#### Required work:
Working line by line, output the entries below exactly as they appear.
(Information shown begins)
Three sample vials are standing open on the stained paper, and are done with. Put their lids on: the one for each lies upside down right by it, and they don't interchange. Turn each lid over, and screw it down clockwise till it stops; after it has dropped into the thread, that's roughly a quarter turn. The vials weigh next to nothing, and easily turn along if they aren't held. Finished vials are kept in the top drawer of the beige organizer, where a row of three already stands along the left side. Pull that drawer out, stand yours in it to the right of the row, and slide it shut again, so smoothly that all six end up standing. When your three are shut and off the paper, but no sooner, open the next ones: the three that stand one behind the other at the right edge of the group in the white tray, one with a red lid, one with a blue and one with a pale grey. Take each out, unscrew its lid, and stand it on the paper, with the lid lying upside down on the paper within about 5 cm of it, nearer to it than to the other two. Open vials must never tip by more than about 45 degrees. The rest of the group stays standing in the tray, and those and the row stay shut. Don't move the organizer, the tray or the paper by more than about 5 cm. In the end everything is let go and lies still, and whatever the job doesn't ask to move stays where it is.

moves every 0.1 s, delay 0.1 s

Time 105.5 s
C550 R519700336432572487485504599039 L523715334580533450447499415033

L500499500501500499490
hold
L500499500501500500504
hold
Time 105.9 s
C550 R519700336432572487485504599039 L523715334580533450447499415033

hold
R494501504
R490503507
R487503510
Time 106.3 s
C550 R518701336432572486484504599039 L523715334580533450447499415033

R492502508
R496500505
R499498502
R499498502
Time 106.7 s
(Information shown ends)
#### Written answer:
Three sample vials are standing open on the stained paper, and are done with. Put their lids on: the one for each lies upside down right by it, and they don't interchange. Turn each lid over, and screw it down clockwise till it stops; after it has dropped into the thread, that's roughly a quarter turn. The vials weigh next to nothing, and easily turn along if they aren't held. Finished vials are kept in the top drawer of the beige organizer, where a row of three already stands along the left side. Pull that drawer out, stand yours in it to the right of the row, and slide it shut again, so smoothly that all six end up standing. When your three are shut and off the paper, but no sooner, open the next ones: the three that stand one behind the other at the right edge of the group in the white tray, one with a red lid, one with a blue and one with a pale grey. Take each out, unscrew its lid, and stand it on the paper, with the lid lying upside down on the paper within about 5 cm of it, nearer to it than to the other two. Open vials must never tip by more than about 45 degrees. The rest of the group stays standing in the tray, and those and the row stay shut. Don't move the organizer, the tray or the paper by more than about 5 cm. In the end everything is let go and lies still, and whatever the job doesn't ask to move stays where it is.

moves every 0.1 s, delay 0.1 s

Time 105.5 s
C550 R519700336432572487485504599039 L523715334580533450447499415033

L500499500501500499490
hold
L500499500501500500504
hold
Time 105.9 s
C550 R519700336432572487485504599039 L523715334580533450447499415033

hold
R494501504
R490503507
R487503510
Time 106.3 s
C550 R518701336432572486484504599039 L523715334580533450447499415033

R492502508
R496500505
R499498502
R499498502
Time 106.7 s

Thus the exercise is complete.